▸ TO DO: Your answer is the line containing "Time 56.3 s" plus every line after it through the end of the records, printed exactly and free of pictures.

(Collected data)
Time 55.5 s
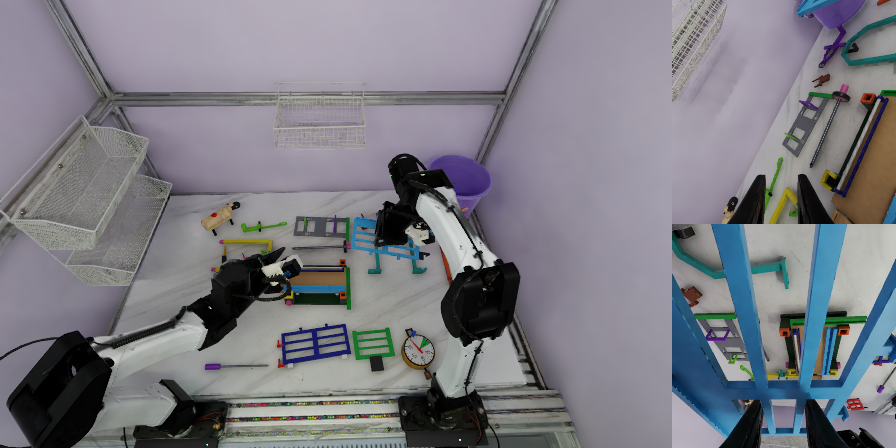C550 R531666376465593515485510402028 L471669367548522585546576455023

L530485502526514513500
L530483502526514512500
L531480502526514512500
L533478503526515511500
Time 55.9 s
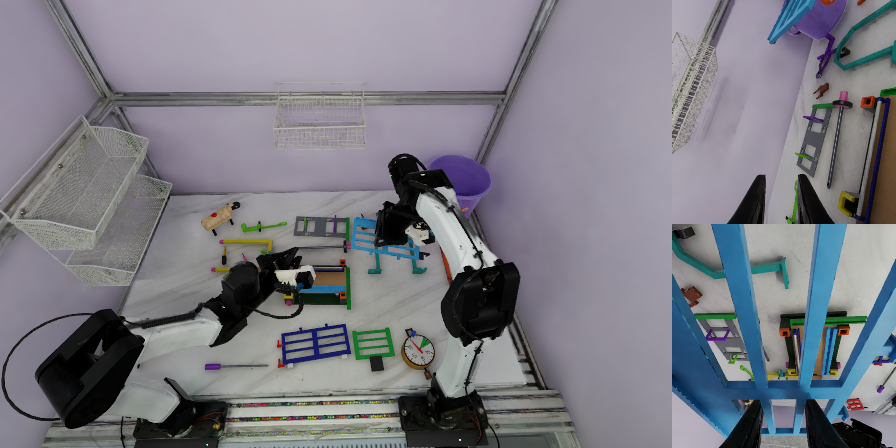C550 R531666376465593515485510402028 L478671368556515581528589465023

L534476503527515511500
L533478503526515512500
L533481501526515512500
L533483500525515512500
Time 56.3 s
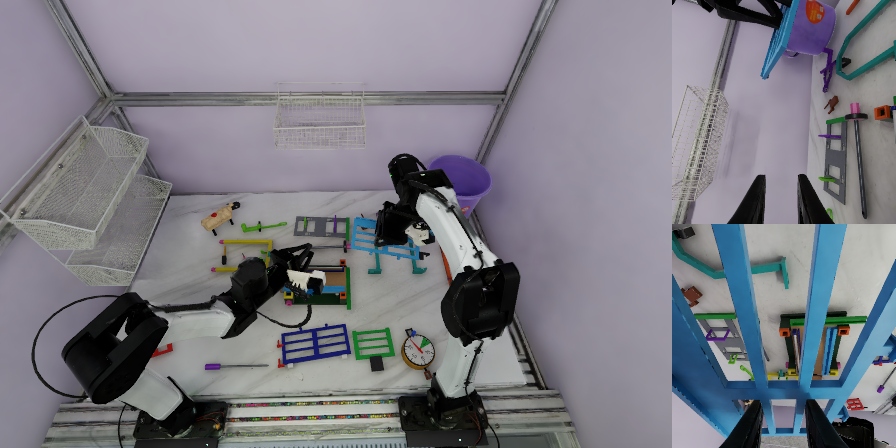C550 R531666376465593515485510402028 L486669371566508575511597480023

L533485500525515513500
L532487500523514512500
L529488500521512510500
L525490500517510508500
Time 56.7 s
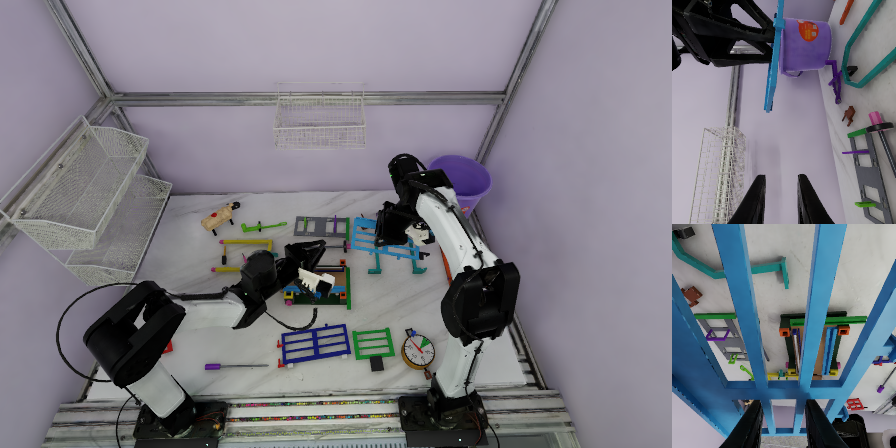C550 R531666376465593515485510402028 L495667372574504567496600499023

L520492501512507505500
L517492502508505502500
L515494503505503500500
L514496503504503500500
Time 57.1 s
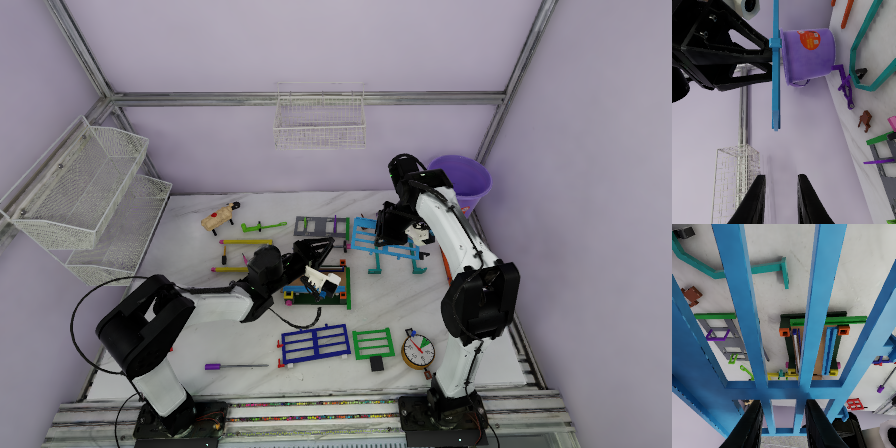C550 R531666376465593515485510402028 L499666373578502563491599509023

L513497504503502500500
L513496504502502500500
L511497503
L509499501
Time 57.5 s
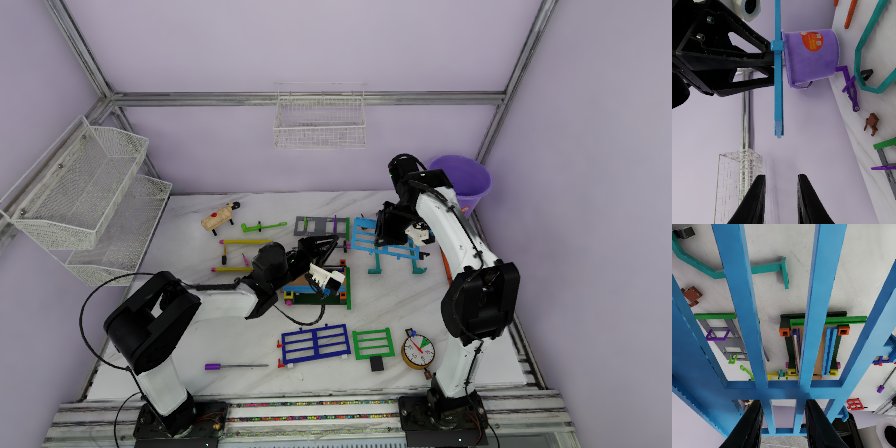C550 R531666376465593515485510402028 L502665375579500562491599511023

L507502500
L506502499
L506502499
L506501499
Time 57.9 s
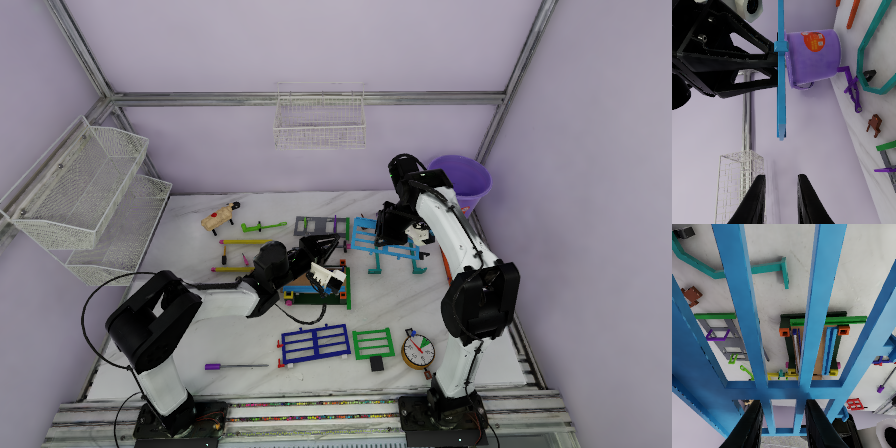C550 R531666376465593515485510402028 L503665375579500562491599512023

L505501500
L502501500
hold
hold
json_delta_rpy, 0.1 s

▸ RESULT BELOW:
Time 56.3 s
C550 R531666376465593515485510402028 L486669371566508575511597480023

L533485500525515513500
L532487500523514512500
L529488500521512510500
L525490500517510508500
Time 56.7 s
C550 R531666376465593515485510402028 L495667372574504567496600499023

L520492501512507505500
L517492502508505502500
L515494503505503500500
L514496503504503500500
Time 57.1 s
C550 R531666376465593515485510402028 L499666373578502563491599509023

L513497504503502500500
L513496504502502500500
L511497503
L509499501
Time 57.5 s
C550 R531666376465593515485510402028 L502665375579500562491599511023

L507502500
L506502499
L506502499
L506501499
Time 57.9 s
C550 R531666376465593515485510402028 L503665375579500562491599512023

L505501500
L502501500
hold
hold
json_delta_rpy, 0.1 s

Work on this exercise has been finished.